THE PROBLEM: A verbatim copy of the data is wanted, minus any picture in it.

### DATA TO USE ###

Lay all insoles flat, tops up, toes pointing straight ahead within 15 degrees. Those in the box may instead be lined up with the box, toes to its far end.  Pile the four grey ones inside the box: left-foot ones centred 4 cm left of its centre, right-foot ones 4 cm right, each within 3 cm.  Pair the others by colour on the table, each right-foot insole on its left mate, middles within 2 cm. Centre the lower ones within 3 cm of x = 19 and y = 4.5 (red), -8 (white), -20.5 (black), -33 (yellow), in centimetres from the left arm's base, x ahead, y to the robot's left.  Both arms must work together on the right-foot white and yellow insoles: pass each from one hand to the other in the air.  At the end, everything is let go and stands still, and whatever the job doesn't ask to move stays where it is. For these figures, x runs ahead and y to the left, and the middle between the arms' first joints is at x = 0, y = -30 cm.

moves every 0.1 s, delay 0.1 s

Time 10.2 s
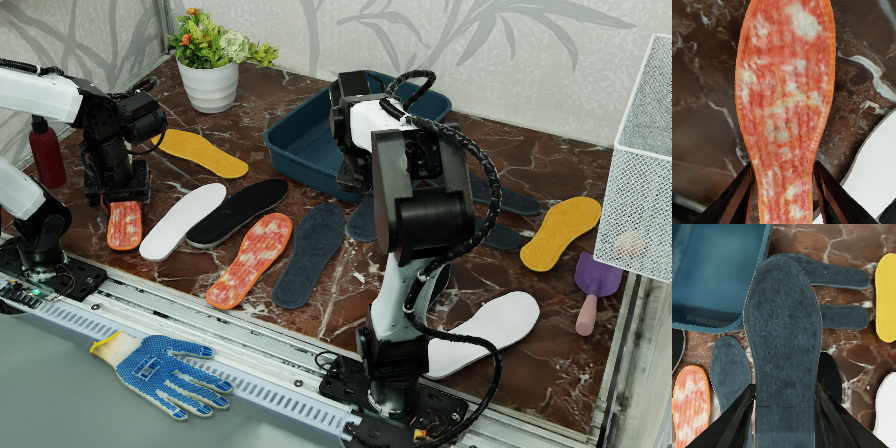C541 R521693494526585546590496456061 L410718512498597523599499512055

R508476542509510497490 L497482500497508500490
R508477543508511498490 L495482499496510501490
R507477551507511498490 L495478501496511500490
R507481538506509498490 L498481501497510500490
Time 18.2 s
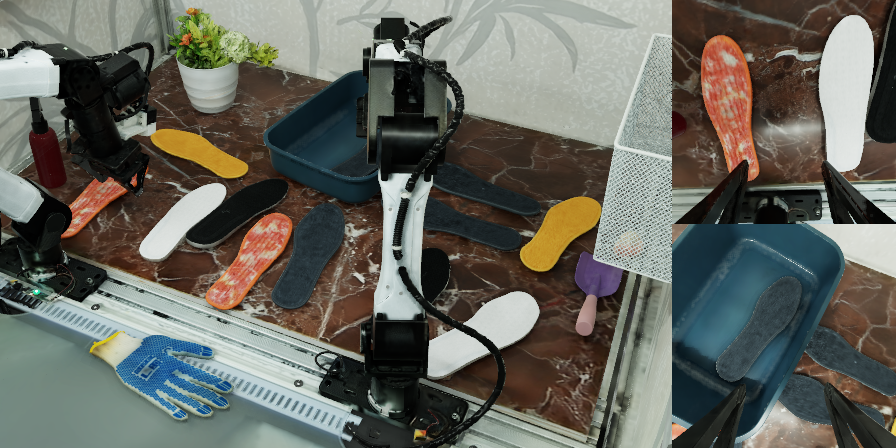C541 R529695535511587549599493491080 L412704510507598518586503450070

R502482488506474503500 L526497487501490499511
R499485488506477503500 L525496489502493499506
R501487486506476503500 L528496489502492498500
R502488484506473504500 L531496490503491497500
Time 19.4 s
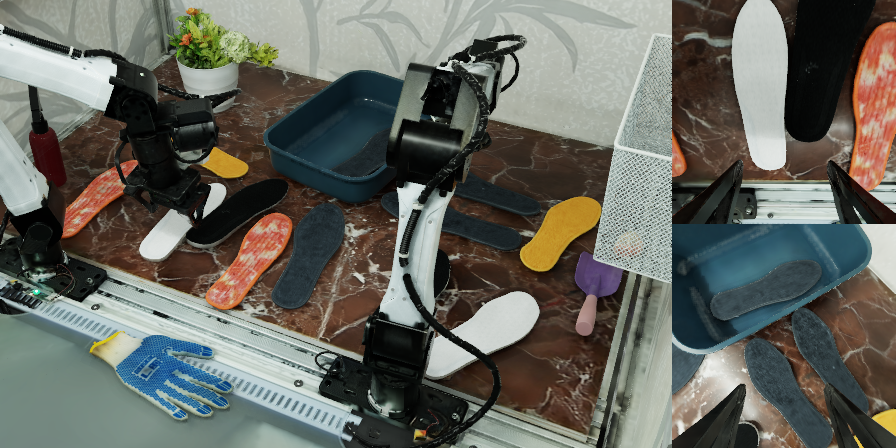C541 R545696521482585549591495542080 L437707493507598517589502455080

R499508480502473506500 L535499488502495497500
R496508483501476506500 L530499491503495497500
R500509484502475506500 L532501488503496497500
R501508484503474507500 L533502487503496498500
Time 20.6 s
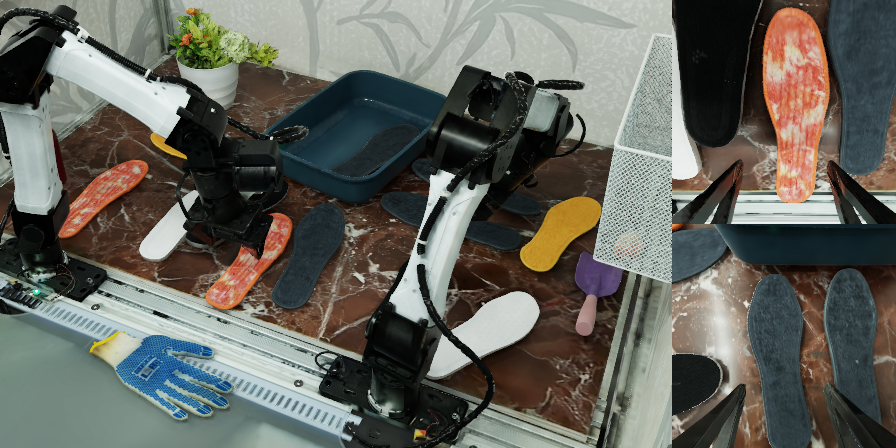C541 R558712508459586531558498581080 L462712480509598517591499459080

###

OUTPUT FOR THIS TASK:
Lay all insoles flat, tops up, toes pointing straight ahead within 15 degrees. Those in the box may instead be lined up with the box, toes to its far end.  Pile the four grey ones inside the box: left-foot ones centred 4 cm left of its centre, right-foot ones 4 cm right, each within 3 cm.  Pair the others by colour on the table, each right-foot insole on its left mate, middles within 2 cm. Centre the lower ones within 3 cm of x = 19 and y = 4.5 (red), -8 (white), -20.5 (black), -33 (yellow), in centimetres from the left arm's base, x ahead, y to the robot's left.  Both arms must work together on the right-foot white and yellow insoles: pass each from one hand to the other in the air.  At the end, everything is let go and stands still, and whatever the job doesn't ask to move stays where it is. For these figures, x runs ahead and y to the left, and the middle between the arms' first joints is at x = 0, y = -30 cm.

moves every 0.1 s, delay 0.1 s

Time 10.2 s
C541 R521693494526585546590496456061 L410718512498597523599499512055

R508476542509510497490 L497482500497508500490
R508477543508511498490 L495482499496510501490
R507477551507511498490 L495478501496511500490
R507481538506509498490 L498481501497510500490
Time 18.2 s
C541 R529695535511587549599493491080 L412704510507598518586503450070

R502482488506474503500 L526497487501490499511
R499485488506477503500 L525496489502493499506
R501487486506476503500 L528496489502492498500
R502488484506473504500 L531496490503491497500
Time 19.4 s
C541 R545696521482585549591495542080 L437707493507598517589502455080

R499508480502473506500 L535499488502495497500
R496508483501476506500 L530499491503495497500
R500509484502475506500 L532501488503496497500
R501508484503474507500 L533502487503496498500
Time 20.6 s
C541 R558712508459586531558498581080 L462712480509598517591499459080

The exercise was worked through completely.